Face detection with OpenCV

OpenCV provides two approaches for face detection:

Haar cascade based face detectors
Deep learning-based face detectors

The framework proposed by Viola and Jones (see Rapid Object Detection Using a Boosted Cascade of Simple Features (2001)) is an effective object detection method. This framework is very popular because OpenCV provides face detection algorithms based on this framework. Additionally, this framework can also be used for detecting other objects rather than faces (for example, full body detector, plate number detector, upper body detector, or cat face detector). In this section, we will see how to detect faces using this framework.

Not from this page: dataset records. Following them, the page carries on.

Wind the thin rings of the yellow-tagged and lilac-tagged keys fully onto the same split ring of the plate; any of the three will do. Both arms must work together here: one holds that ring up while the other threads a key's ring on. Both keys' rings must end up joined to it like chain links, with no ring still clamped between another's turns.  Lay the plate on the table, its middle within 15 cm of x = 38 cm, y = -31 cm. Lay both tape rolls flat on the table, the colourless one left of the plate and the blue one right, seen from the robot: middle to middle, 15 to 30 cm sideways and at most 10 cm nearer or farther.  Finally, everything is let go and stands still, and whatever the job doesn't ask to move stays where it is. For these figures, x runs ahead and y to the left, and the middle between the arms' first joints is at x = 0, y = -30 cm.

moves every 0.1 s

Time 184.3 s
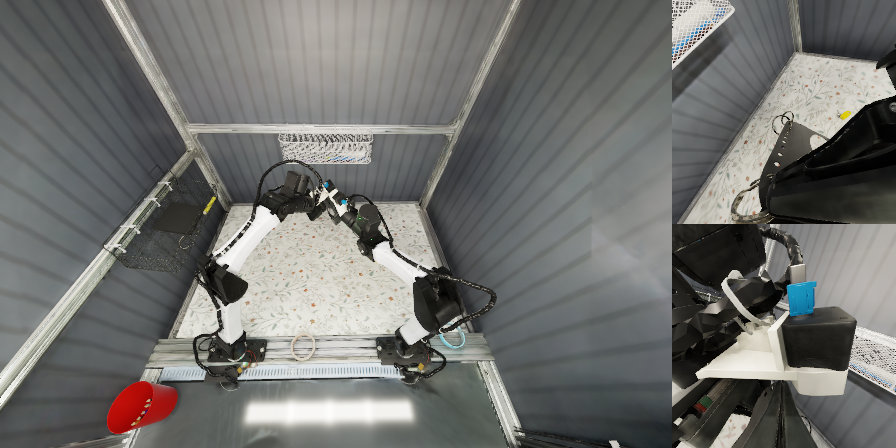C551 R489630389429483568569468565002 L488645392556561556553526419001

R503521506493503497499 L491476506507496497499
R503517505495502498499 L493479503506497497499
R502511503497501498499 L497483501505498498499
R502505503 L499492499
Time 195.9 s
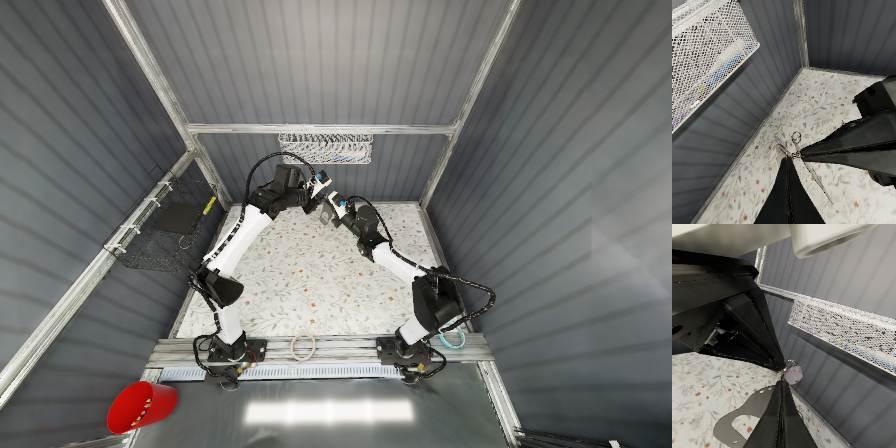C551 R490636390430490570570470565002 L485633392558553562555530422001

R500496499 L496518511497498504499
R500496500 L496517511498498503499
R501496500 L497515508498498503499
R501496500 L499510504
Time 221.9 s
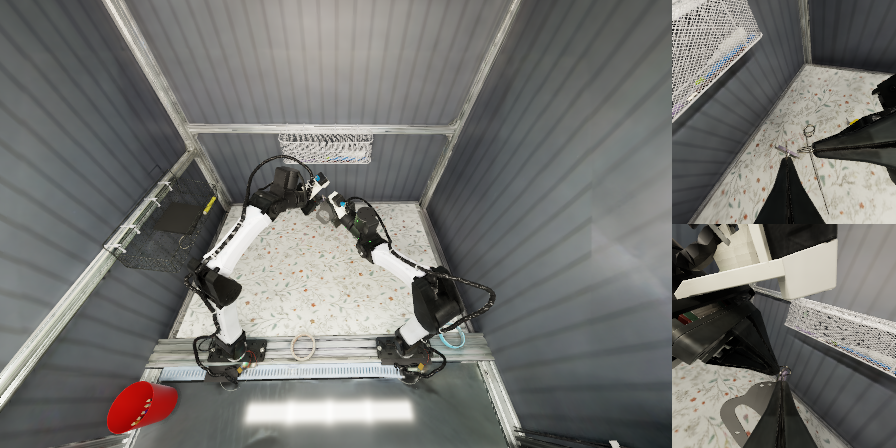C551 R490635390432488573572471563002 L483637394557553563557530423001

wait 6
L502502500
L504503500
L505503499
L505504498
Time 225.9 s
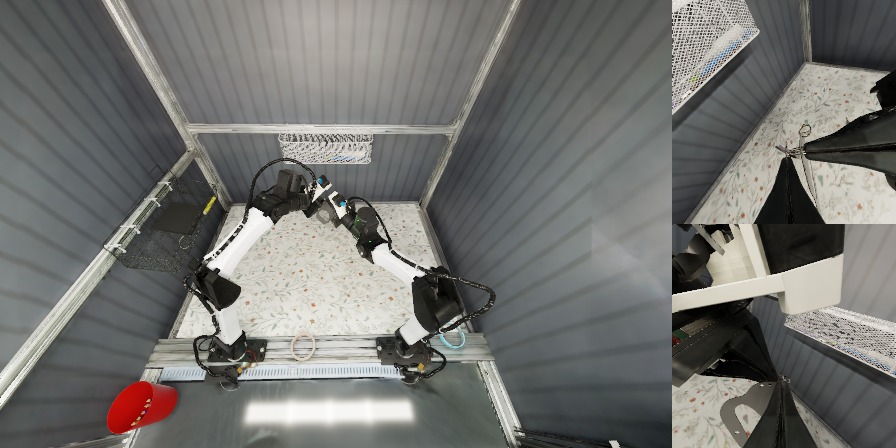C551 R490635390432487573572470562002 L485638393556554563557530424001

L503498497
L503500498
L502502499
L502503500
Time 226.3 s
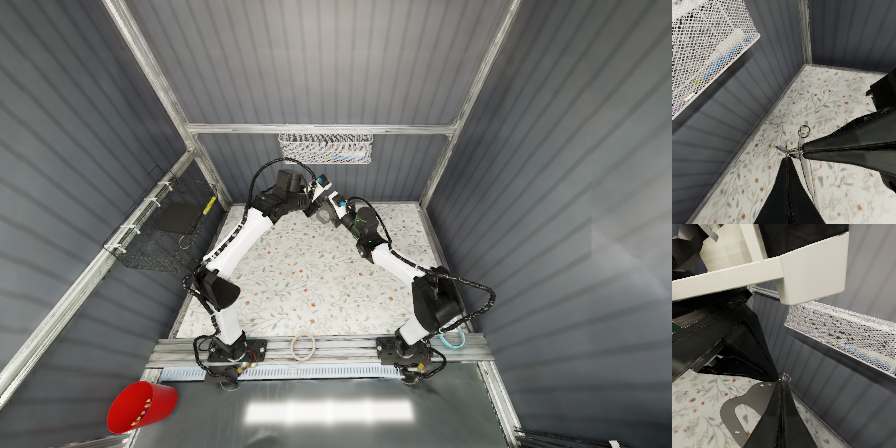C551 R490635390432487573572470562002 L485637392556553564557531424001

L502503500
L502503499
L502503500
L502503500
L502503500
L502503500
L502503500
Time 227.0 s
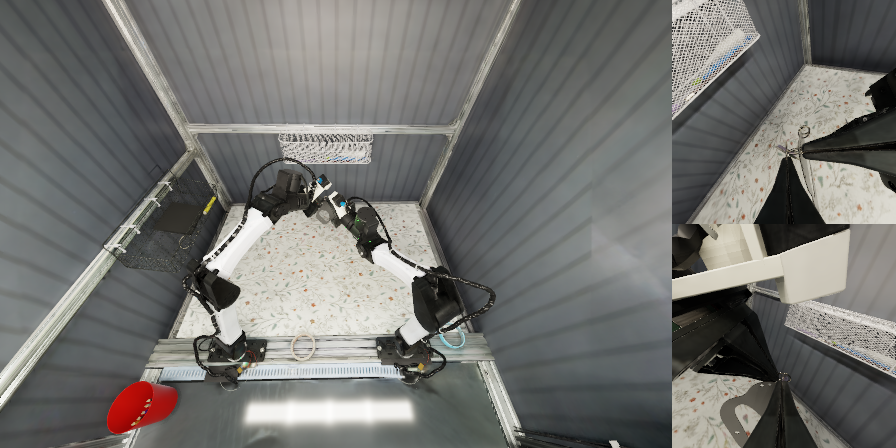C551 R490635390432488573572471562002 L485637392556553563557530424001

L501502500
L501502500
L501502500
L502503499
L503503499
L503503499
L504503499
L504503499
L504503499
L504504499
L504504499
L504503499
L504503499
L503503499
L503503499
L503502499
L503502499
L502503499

The face_detection_opencv_haar.py script performs face detection using haar feature-based cascade classifiers. In this sense, OpenCV provides four cascade classifiers to use for (frontal) face detection:

haarcascade_frontalface_alt.xml (FA1): 22 stages and 20 x 20 haar features
haarcascade_frontalface_alt2.xml (FA2): 20 stages and 20 x 20 haar features
haarcascade_frontalface_alt_tree.xml (FAT): 47 stages and 20 x 20 haar features
haarcascade_frontalface_default.xml (FD): 25 stages and 24 x 24 haar features

In some available publications, the authors evaluated the performance of these cascade classifiers using different criteria and datasets. Overall, it can be concluded that these classifiers achieve similar accuracy. That is why, in this script, we will be using two of them (to simplify things). More specifically, in this script, two cascade classifiers (the previously introduced FA2 and FD) are loaded:

# Load cascade classifiers:
cas_alt2 = cv2.CascadeClassifier("haarcascade_frontalface_alt2.xml")
cas_default = cv2.CascadeClassifier("haarcascade_frontalface_default.xml")

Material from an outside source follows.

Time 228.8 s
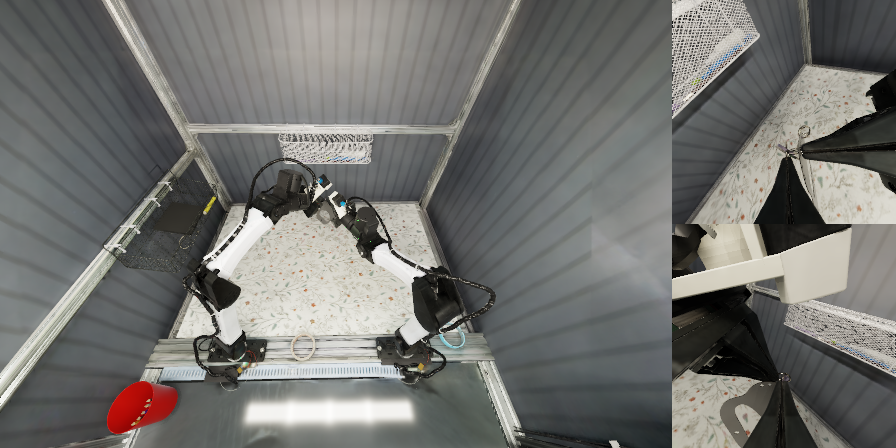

The cv2.CascadeClassifier() function is used to load a classifier from a file. You can download these cascade classifier files from the OpenCV repository: https://github.com/opencv/opencv/tree/master/data/haarcascades. Moreover, we have included the two loaded cascade classifier files in the GitHub repository (haarcascade_frontalface_alt2.xml and haarcascade_frontalface_default.xml).

The next step is to perform the detection:

faces_alt2 = cas_alt2.detectMultiScale(gray)
faces_default = cas_default.detectMultiScale(gray)

The cv2.CascadeClassifier.detectMultiScale() function detects objects and returns them as a list of rectangles. The final step is to correlate the results using the show_detection() function:

img_faces_alt2 = show_detection(img.copy(), faces_alt2)
img_faces_default = show_detection(img.copy(), faces_default)

The show_detection() function draws a rectangle over each detected face:

def show_detection(image, faces):
    """Draws a rectangle over each detected face"""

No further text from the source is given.